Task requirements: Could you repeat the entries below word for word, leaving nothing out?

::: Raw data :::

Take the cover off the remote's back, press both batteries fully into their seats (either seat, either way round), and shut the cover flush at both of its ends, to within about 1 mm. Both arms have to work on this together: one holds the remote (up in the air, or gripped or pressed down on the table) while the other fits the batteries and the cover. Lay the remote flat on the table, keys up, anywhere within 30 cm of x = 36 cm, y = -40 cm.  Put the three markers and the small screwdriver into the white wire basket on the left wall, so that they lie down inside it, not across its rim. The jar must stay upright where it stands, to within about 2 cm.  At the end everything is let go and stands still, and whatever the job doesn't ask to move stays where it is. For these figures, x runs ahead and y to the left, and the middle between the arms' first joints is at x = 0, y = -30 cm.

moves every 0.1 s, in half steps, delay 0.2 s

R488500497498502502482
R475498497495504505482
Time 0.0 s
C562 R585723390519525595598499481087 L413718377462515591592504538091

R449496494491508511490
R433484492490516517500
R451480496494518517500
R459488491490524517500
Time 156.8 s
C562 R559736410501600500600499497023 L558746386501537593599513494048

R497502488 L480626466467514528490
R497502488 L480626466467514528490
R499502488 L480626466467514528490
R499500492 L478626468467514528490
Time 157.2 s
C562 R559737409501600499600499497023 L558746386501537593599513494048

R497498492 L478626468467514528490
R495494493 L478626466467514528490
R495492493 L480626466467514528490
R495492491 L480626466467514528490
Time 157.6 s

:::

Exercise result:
Take the cover off the remote's back, press both batteries fully into their seats (either seat, either way round), and shut the cover flush at both of its ends, to within about 1 mm. Both arms have to work on this together: one holds the remote (up in the air, or gripped or pressed down on the table) while the other fits the batteries and the cover. Lay the remote flat on the table, keys up, anywhere within 30 cm of x = 36 cm, y = -40 cm.  Put the three markers and the small screwdriver into the white wire basket on the left wall, so that they lie down inside it, not across its rim. The jar must stay upright where it stands, to within about 2 cm.  At the end everything is let go and stands still, and whatever the job doesn't ask to move stays where it is. For these figures, x runs ahead and y to the left, and the middle between the arms' first joints is at x = 0, y = -30 cm.

moves every 0.1 s, in half steps, delay 0.2 s

R488500497498502502482
R475498497495504505482
Time 0.0 s
C562 R585723390519525595598499481087 L413718377462515591592504538091

R449496494491508511490
R433484492490516517500
R451480496494518517500
R459488491490524517500
Time 156.8 s
C562 R559736410501600500600499497023 L558746386501537593599513494048

R497502488 L480626466467514528490
R497502488 L480626466467514528490
R499502488 L480626466467514528490
R499500492 L478626468467514528490
Time 157.2 s
C562 R559737409501600499600499497023 L558746386501537593599513494048

R497498492 L478626468467514528490
R495494493 L478626466467514528490
R495492493 L480626466467514528490
R495492491 L480626466467514528490
Time 157.6 s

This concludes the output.